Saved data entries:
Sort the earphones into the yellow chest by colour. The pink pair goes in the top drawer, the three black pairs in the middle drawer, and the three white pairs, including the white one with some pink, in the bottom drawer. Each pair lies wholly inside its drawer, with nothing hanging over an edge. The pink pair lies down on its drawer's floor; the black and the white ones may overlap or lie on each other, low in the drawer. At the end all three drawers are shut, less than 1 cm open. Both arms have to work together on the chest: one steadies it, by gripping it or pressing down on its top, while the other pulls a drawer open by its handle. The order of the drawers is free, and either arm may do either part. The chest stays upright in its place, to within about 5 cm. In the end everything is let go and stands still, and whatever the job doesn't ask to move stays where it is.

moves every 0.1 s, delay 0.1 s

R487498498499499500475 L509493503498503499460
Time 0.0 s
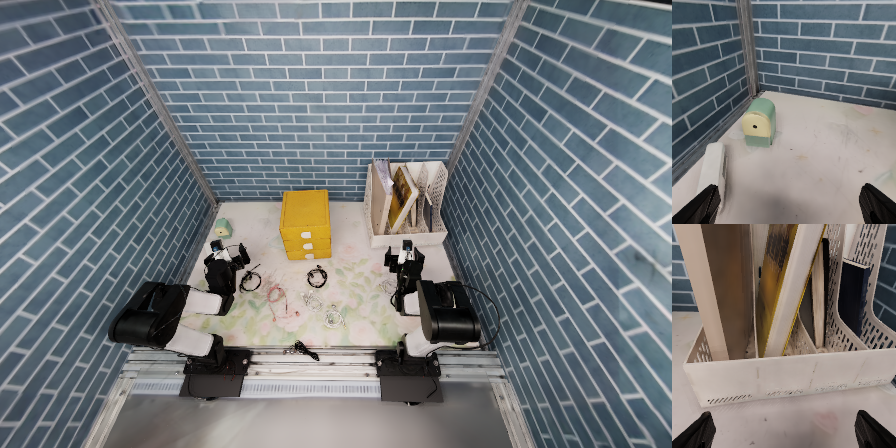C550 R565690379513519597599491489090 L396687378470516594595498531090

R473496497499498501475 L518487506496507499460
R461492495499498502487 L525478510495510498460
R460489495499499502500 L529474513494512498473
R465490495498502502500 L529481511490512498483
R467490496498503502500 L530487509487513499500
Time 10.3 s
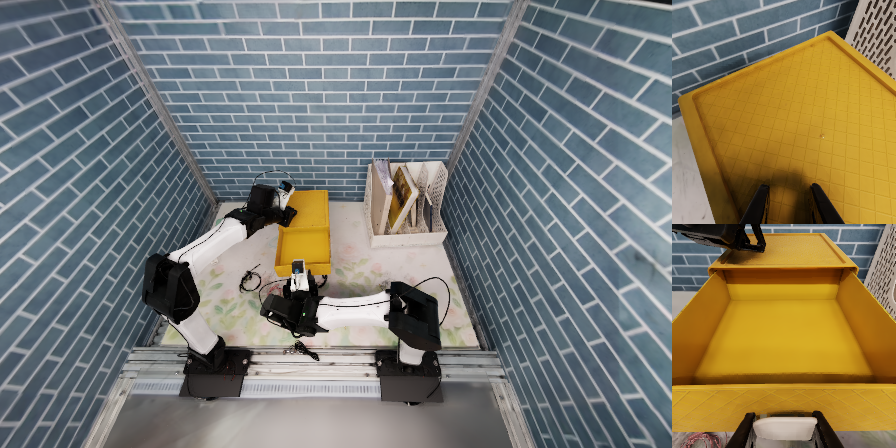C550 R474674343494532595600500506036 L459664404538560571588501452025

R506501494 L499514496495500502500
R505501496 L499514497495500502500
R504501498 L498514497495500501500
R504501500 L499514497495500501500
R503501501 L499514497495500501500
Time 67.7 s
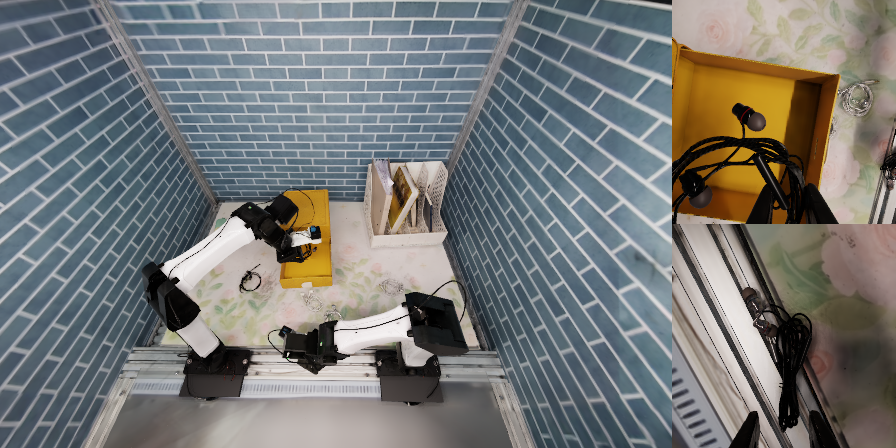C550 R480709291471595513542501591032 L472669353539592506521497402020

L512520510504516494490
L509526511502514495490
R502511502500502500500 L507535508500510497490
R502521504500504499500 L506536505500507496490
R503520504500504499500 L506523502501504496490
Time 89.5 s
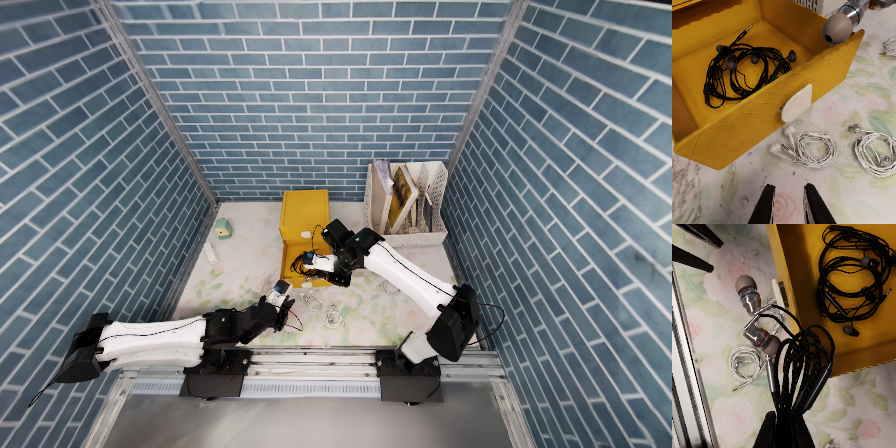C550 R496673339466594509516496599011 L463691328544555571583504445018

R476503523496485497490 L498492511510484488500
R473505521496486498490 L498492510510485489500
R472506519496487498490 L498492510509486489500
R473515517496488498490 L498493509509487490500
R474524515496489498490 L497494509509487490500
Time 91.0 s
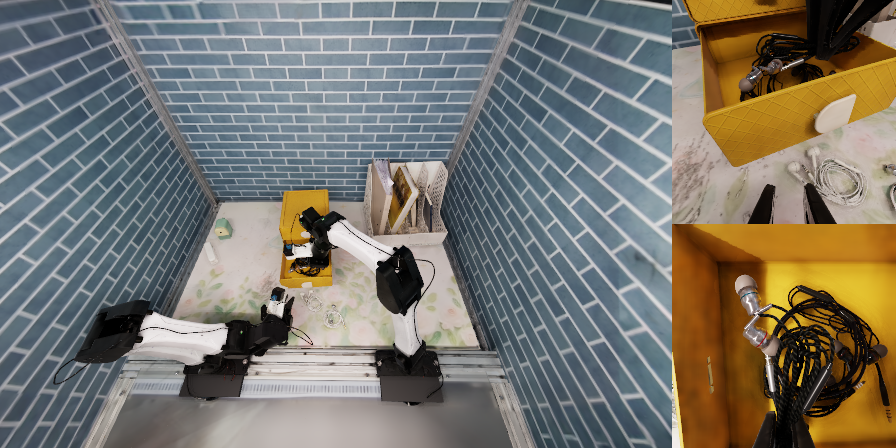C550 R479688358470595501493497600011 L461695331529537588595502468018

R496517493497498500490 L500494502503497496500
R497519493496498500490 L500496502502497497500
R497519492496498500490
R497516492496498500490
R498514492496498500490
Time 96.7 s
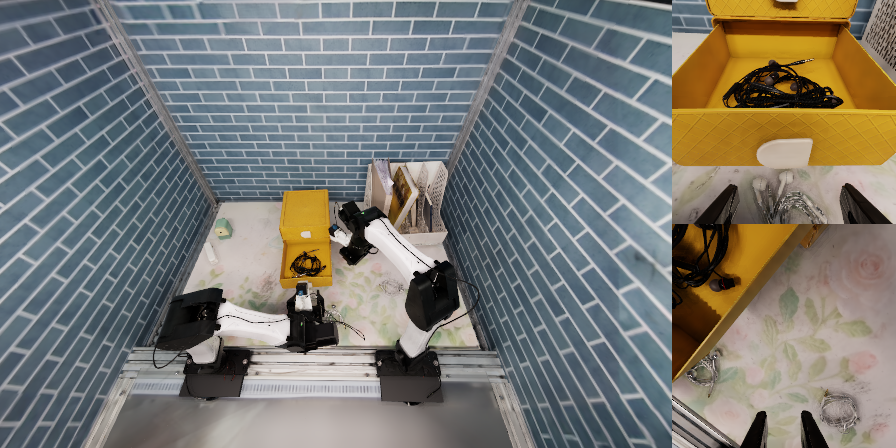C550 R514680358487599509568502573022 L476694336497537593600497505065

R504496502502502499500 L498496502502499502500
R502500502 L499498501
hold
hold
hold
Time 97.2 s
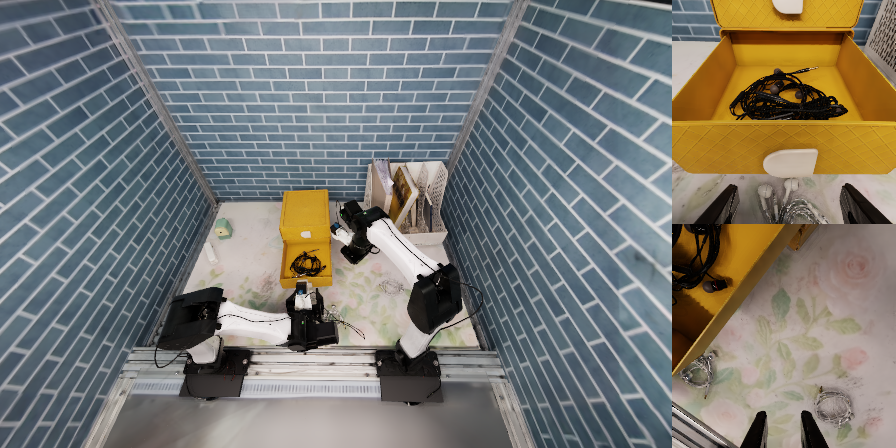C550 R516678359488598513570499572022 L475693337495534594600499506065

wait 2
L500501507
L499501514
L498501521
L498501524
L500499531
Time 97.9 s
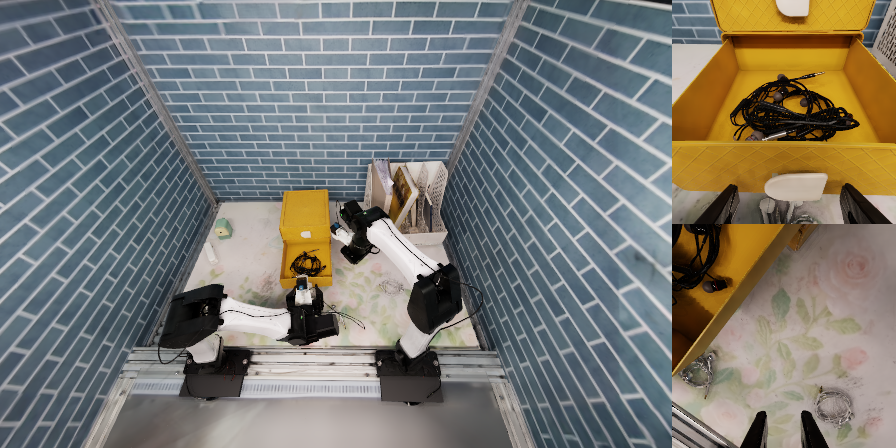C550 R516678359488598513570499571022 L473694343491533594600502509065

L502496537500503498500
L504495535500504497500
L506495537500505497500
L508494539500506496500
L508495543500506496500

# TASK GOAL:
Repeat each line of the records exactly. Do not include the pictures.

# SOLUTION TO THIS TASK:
Sort the earphones into the yellow chest by colour. The pink pair goes in the top drawer, the three black pairs in the middle drawer, and the three white pairs, including the white one with some pink, in the bottom drawer. Each pair lies wholly inside its drawer, with nothing hanging over an edge. The pink pair lies down on its drawer's floor; the black and the white ones may overlap or lie on each other, low in the drawer. At the end all three drawers are shut, less than 1 cm open. Both arms have to work together on the chest: one steadies it, by gripping it or pressing down on its top, while the other pulls a drawer open by its handle. The order of the drawers is free, and either arm may do either part. The chest stays upright in its place, to within about 5 cm. In the end everything is let go and stands still, and whatever the job doesn't ask to move stays where it is.

moves every 0.1 s, delay 0.1 s

R487498498499499500475 L509493503498503499460
Time 0.0 s
C550 R565690379513519597599491489090 L396687378470516594595498531090

R473496497499498501475 L518487506496507499460
R461492495499498502487 L525478510495510498460
R460489495499499502500 L529474513494512498473
R465490495498502502500 L529481511490512498483
R467490496498503502500 L530487509487513499500
Time 10.3 s
C550 R474674343494532595600500506036 L459664404538560571588501452025

R506501494 L499514496495500502500
R505501496 L499514497495500502500
R504501498 L498514497495500501500
R504501500 L499514497495500501500
R503501501 L499514497495500501500
Time 67.7 s
C550 R480709291471595513542501591032 L472669353539592506521497402020

L512520510504516494490
L509526511502514495490
R502511502500502500500 L507535508500510497490
R502521504500504499500 L506536505500507496490
R503520504500504499500 L506523502501504496490
Time 89.5 s
C550 R496673339466594509516496599011 L463691328544555571583504445018

R476503523496485497490 L498492511510484488500
R473505521496486498490 L498492510510485489500
R472506519496487498490 L498492510509486489500
R473515517496488498490 L498493509509487490500
R474524515496489498490 L497494509509487490500
Time 91.0 s
C550 R479688358470595501493497600011 L461695331529537588595502468018

R496517493497498500490 L500494502503497496500
R497519493496498500490 L500496502502497497500
R497519492496498500490
R497516492496498500490
R498514492496498500490
Time 96.7 s
C550 R514680358487599509568502573022 L476694336497537593600497505065

R504496502502502499500 L498496502502499502500
R502500502 L499498501
hold
hold
hold
Time 97.2 s
C550 R516678359488598513570499572022 L475693337495534594600499506065

wait 2
L500501507
L499501514
L498501521
L498501524
L500499531
Time 97.9 s
C550 R516678359488598513570499571022 L473694343491533594600502509065

L502496537500503498500
L504495535500504497500
L506495537500505497500
L508494539500506496500
L508495543500506496500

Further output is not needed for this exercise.